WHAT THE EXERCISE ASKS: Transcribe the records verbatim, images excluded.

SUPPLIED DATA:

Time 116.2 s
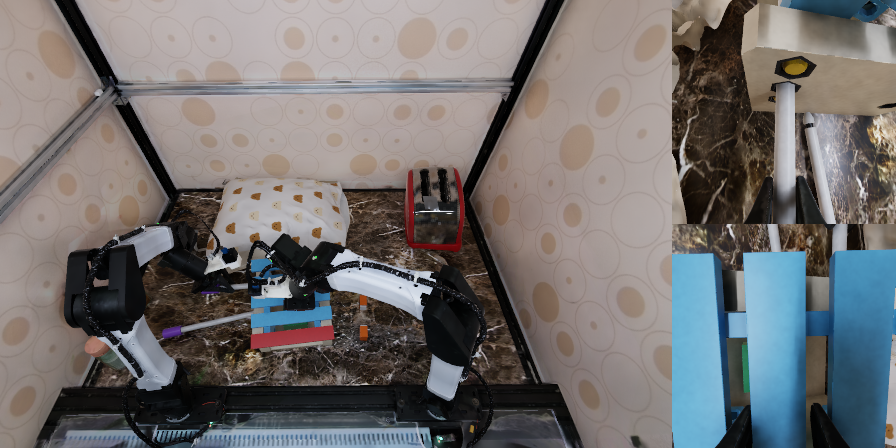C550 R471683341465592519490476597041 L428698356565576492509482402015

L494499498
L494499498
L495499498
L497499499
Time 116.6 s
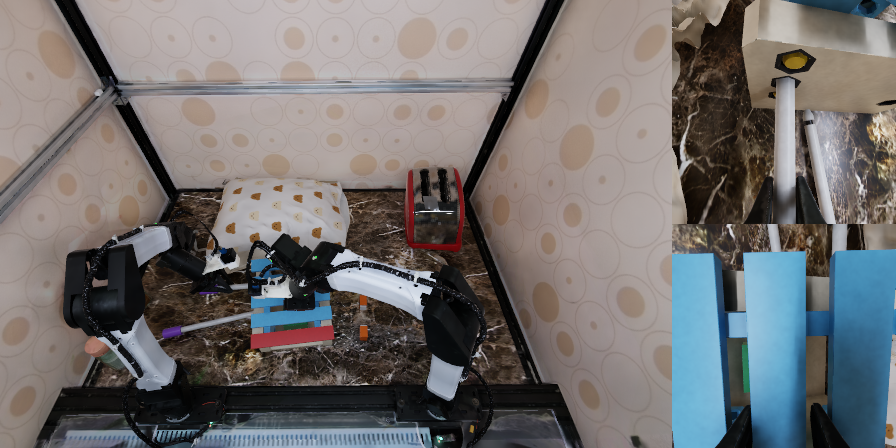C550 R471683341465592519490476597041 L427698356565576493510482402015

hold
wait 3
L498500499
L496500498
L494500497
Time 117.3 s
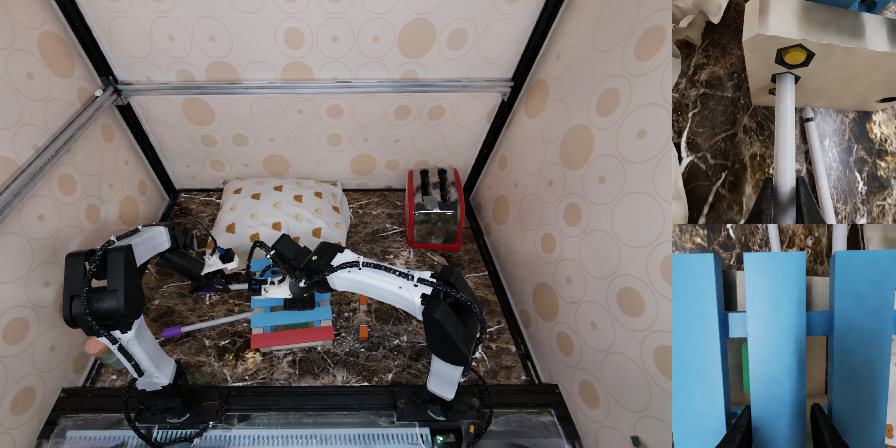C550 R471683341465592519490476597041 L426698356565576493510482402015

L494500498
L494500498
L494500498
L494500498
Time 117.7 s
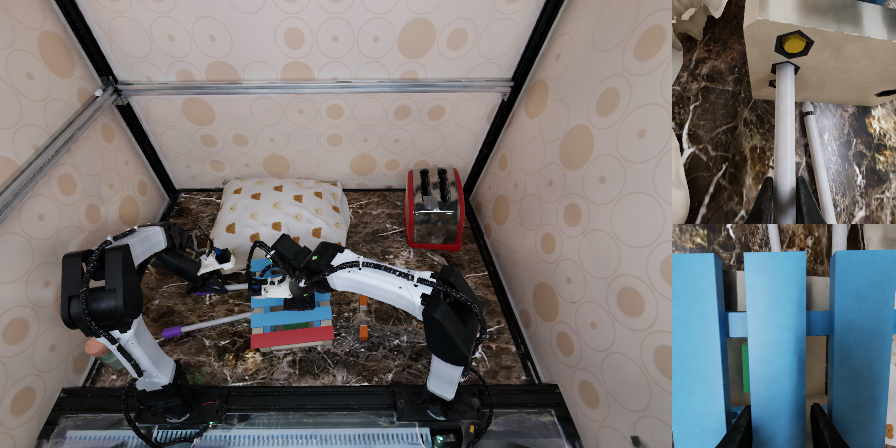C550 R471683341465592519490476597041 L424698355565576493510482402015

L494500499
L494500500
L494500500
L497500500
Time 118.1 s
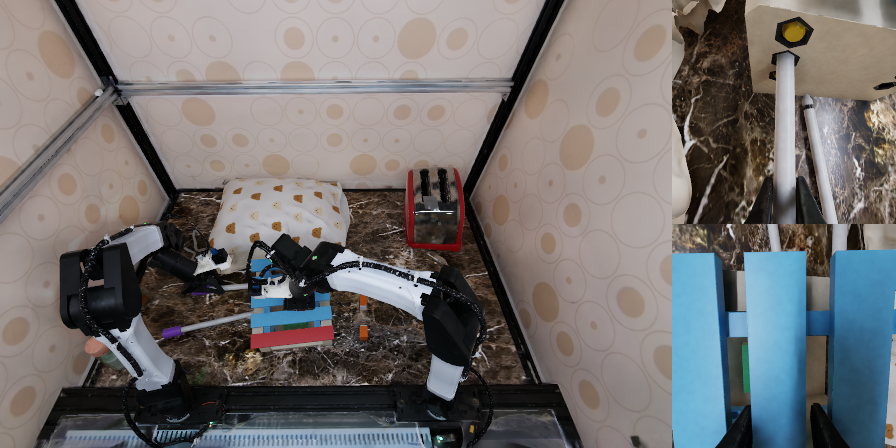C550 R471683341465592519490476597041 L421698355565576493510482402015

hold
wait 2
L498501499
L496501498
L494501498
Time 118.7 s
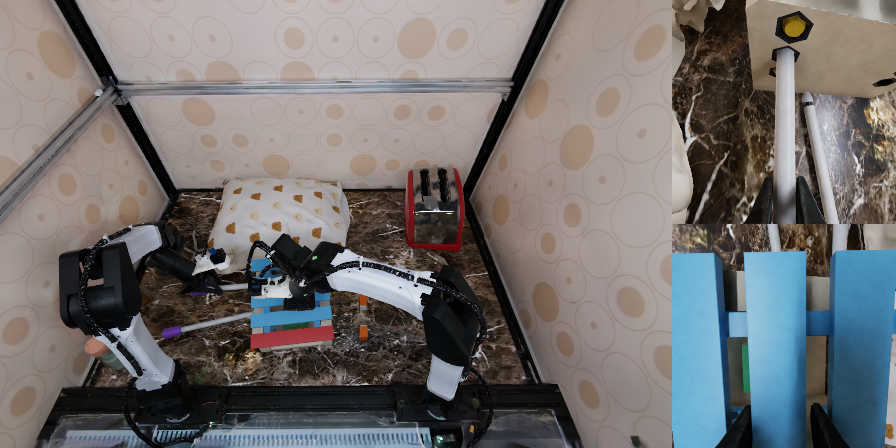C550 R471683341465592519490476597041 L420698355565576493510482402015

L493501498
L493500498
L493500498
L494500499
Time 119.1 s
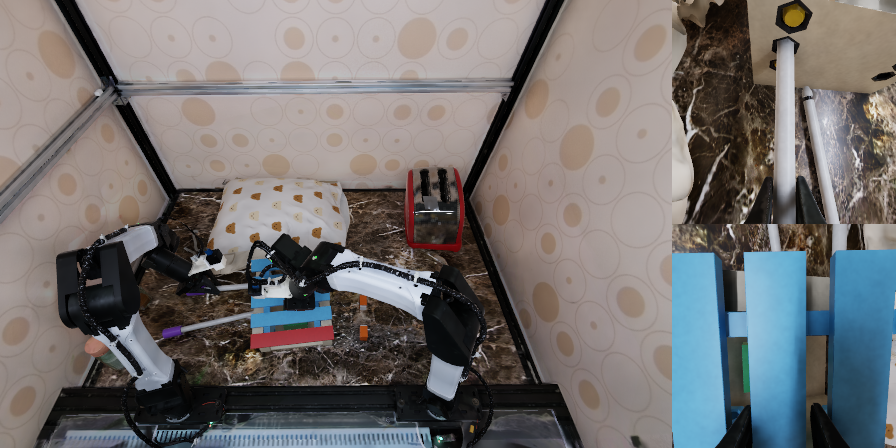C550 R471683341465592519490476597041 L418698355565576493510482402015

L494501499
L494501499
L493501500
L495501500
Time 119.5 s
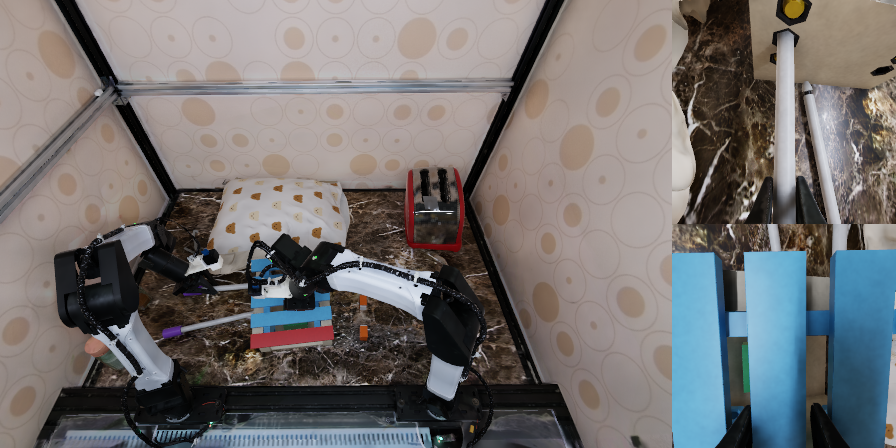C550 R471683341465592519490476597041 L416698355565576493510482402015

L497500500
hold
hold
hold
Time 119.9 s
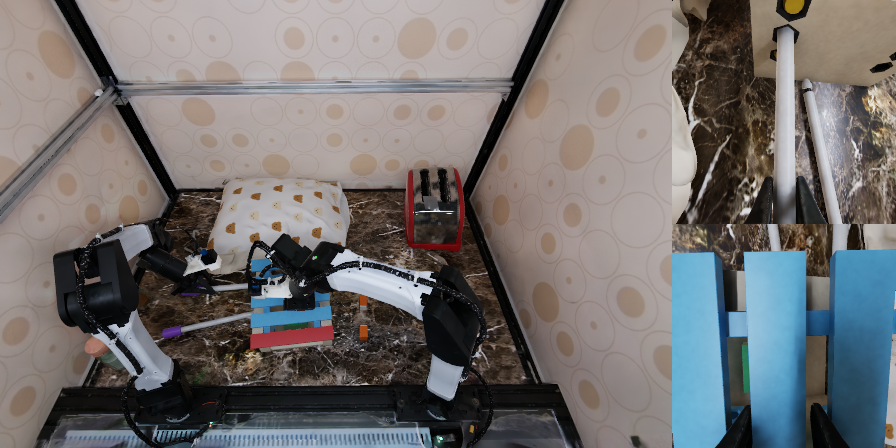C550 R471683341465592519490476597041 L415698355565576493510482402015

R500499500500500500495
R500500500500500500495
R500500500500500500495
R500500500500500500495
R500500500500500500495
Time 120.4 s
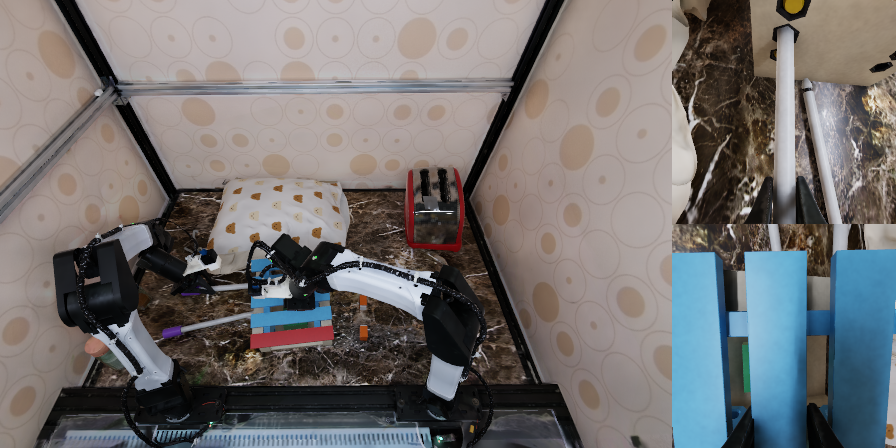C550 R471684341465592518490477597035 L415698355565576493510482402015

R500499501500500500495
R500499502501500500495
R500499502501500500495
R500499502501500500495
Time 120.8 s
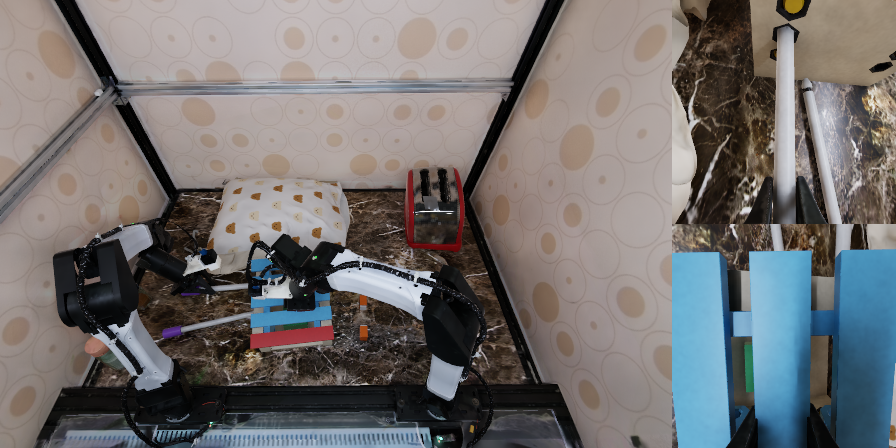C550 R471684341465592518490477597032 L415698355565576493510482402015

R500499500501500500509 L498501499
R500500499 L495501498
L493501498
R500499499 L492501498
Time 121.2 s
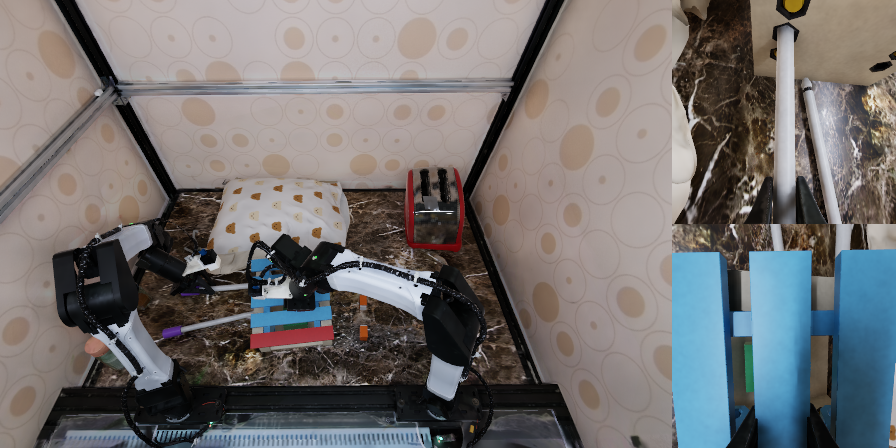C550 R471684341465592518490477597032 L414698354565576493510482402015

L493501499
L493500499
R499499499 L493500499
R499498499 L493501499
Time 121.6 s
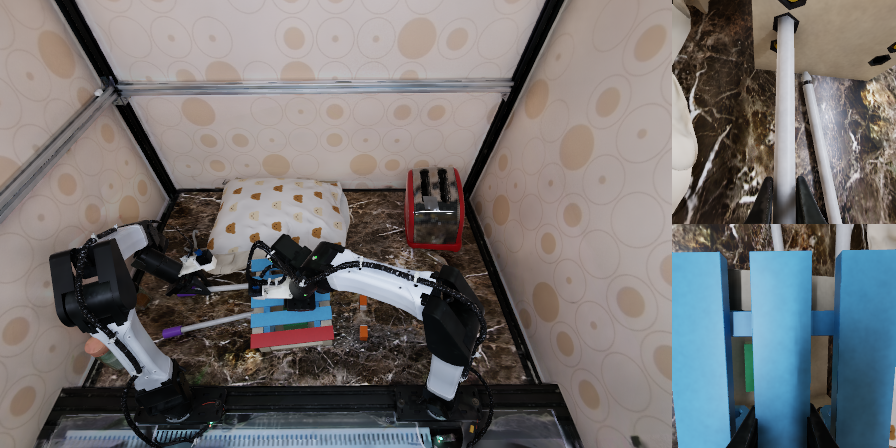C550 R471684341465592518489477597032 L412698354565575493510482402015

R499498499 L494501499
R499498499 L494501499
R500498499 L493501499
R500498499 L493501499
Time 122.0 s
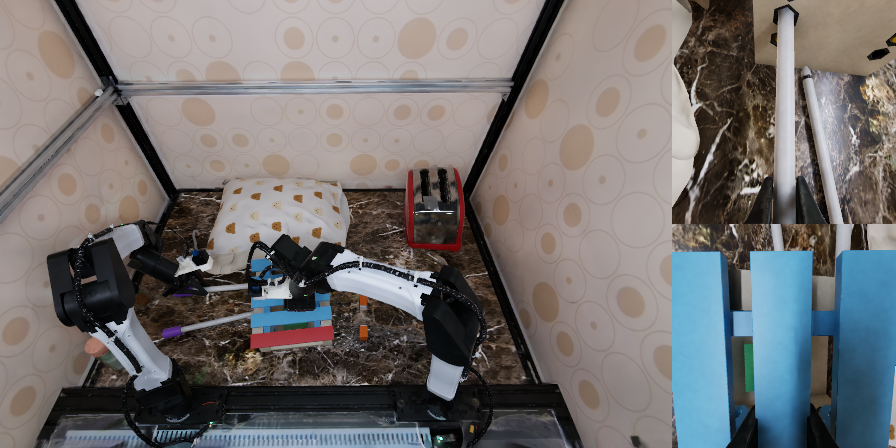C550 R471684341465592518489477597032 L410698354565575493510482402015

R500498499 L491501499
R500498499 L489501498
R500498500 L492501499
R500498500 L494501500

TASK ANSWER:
Time 116.2 s
C550 R471683341465592519490476597041 L428698356565576492509482402015

L494499498
L494499498
L495499498
L497499499
Time 116.6 s
C550 R471683341465592519490476597041 L427698356565576493510482402015

hold
wait 3
L498500499
L496500498
L494500497
Time 117.3 s
C550 R471683341465592519490476597041 L426698356565576493510482402015

L494500498
L494500498
L494500498
L494500498
Time 117.7 s
C550 R471683341465592519490476597041 L424698355565576493510482402015

L494500499
L494500500
L494500500
L497500500
Time 118.1 s
C550 R471683341465592519490476597041 L421698355565576493510482402015

hold
wait 2
L498501499
L496501498
L494501498
Time 118.7 s
C550 R471683341465592519490476597041 L420698355565576493510482402015

L493501498
L493500498
L493500498
L494500499
Time 119.1 s
C550 R471683341465592519490476597041 L418698355565576493510482402015

L494501499
L494501499
L493501500
L495501500
Time 119.5 s
C550 R471683341465592519490476597041 L416698355565576493510482402015

L497500500
hold
hold
hold
Time 119.9 s
C550 R471683341465592519490476597041 L415698355565576493510482402015

R500499500500500500495
R500500500500500500495
R500500500500500500495
R500500500500500500495
R500500500500500500495
Time 120.4 s
C550 R471684341465592518490477597035 L415698355565576493510482402015

R500499501500500500495
R500499502501500500495
R500499502501500500495
R500499502501500500495
Time 120.8 s
C550 R471684341465592518490477597032 L415698355565576493510482402015

R500499500501500500509 L498501499
R500500499 L495501498
L493501498
R500499499 L492501498
Time 121.2 s
C550 R471684341465592518490477597032 L414698354565576493510482402015

L493501499
L493500499
R499499499 L493500499
R499498499 L493501499
Time 121.6 s
C550 R471684341465592518489477597032 L412698354565575493510482402015

R499498499 L494501499
R499498499 L494501499
R500498499 L493501499
R500498499 L493501499
Time 122.0 s
C550 R471684341465592518489477597032 L410698354565575493510482402015

R500498499 L491501499
R500498499 L489501498
R500498500 L492501499
R500498500 L494501500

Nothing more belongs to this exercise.